What’s more, according to Dr. Geoff Boothroyd, co-founder of Boothroyd Dewhurst, “Another of the principal objectives of DFA 10 was to properly incorporate years of research carried out at University of Rhode Island on the handling and assembly of large or heavy parts—meaning those parts that could not generally be reached and manipulated by the assembly worker using one hand. This important work is now incorporated into DFA 10 in such a way that questions about part orientation and symmetry that do not affect the results have been eliminated and replaced with automatically incorporated research data.”

Which is to say that there is simplification of the approach to performing the DFA analysis work.

There is another factor in all this that shouldn’t be overlooked. While there are benefits such as reduced part count, which potentially means everything from reduced inventory to faster assembly operations, there is the likelihood that there is improved quality.

Consider: Fewer parts, means fewer possibilities for things to go wrong in assembly. Designs that are predicated on the ease of assembly means better assembly.

Which means that DFA can also result in DFQ.


The DFA 10 software from Boothroyd Dewhurst is not only beneficial for designing assemblies to achieve improved performance-to-cost ratios, but also as regards better assembly quality due to reducing the number of parts and complexity of build in the product.

On-Site Surface Roughness Measurement

While surface roughness measurements can be critical in production operations, one of the problems associated with making those measurements is that the parts are being made in the machining line while the measurements are made in the metrology lab. Which isn’t always convenient. Or timely.

Jenoptik (jenoptik.com/industrial-metrology) has developed the W10, a portable surface roughness measuring system that’s capable of checking more than 40 roughness and waviness parameters as it can be fitted with an array of probes and accessories.

The traverse unit, which handles the probe, is ergonomically designed to fit into a user’s hand. It is approximately the size of a telephone handset (151 x 50 x 55 mm). And the base unit, which includes a color touch screen and optional printer, is about the size of a business telephone base unit (224 x 226 x 70 mm). It weighs just 275 g (9.7 oz).

The W10 can track eight separate measurement programs, up to 100 separate profiles, and offers a total storage capacity of up to 10,000 completed measurements. The lithium-ion battery in the traverse unit is capable of making more than 800 measurements per charge.

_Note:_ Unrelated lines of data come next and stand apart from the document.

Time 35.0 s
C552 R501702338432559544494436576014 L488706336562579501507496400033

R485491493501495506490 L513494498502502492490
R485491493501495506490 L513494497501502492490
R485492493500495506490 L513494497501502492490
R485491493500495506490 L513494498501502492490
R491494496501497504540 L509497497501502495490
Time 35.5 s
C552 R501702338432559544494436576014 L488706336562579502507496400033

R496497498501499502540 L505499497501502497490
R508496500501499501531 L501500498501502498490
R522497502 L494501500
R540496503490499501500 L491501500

The device is designed so that it can measure perpendicular to the part, traverse to it, or overhead. There is a support prism that precisely locates or shafts from 10 mm in diameter, and which also serves to protect the inductive skid probe in measuring bores from 12 mm in diameter. There are built-in, extendable tripod legs that allow the device to be mounted on a surface.

The W10 has a measurement range/resolution of 320 µm. The maximum traverse length is 17.5 mm.


The Jenoptik W10 is designed to be used on the production line or in a machining cell. The measuring unit is brought to the part, not vice versa, yet the measurement capability is lab-like.


The entire W10 package can be readily fitted into a case smaller than a briefcase. It combines portability with precision.


Comparing the Actual to the Digital 

Heidenhain Corp. (heidenhain.us) has developed a new software system that provides the means to measure and determine parts profiles within tolerance zones, with an optional capability to comparing the measured part with a 3D model. The IK 5000 QUADRA-CHEK PC software system can be used with new coordinate measuring machines or retrofitted for existing equipment.

To use the optional 3-D Profiling system, a 3D model is sent to the PC running QUADRA-CHEK with IGES or STEP. Then the part is measured. The system fits and compares the digital and actual model within the IK5000, such that the overall profile and individual point results can be tolerance, printed, and exported as required. 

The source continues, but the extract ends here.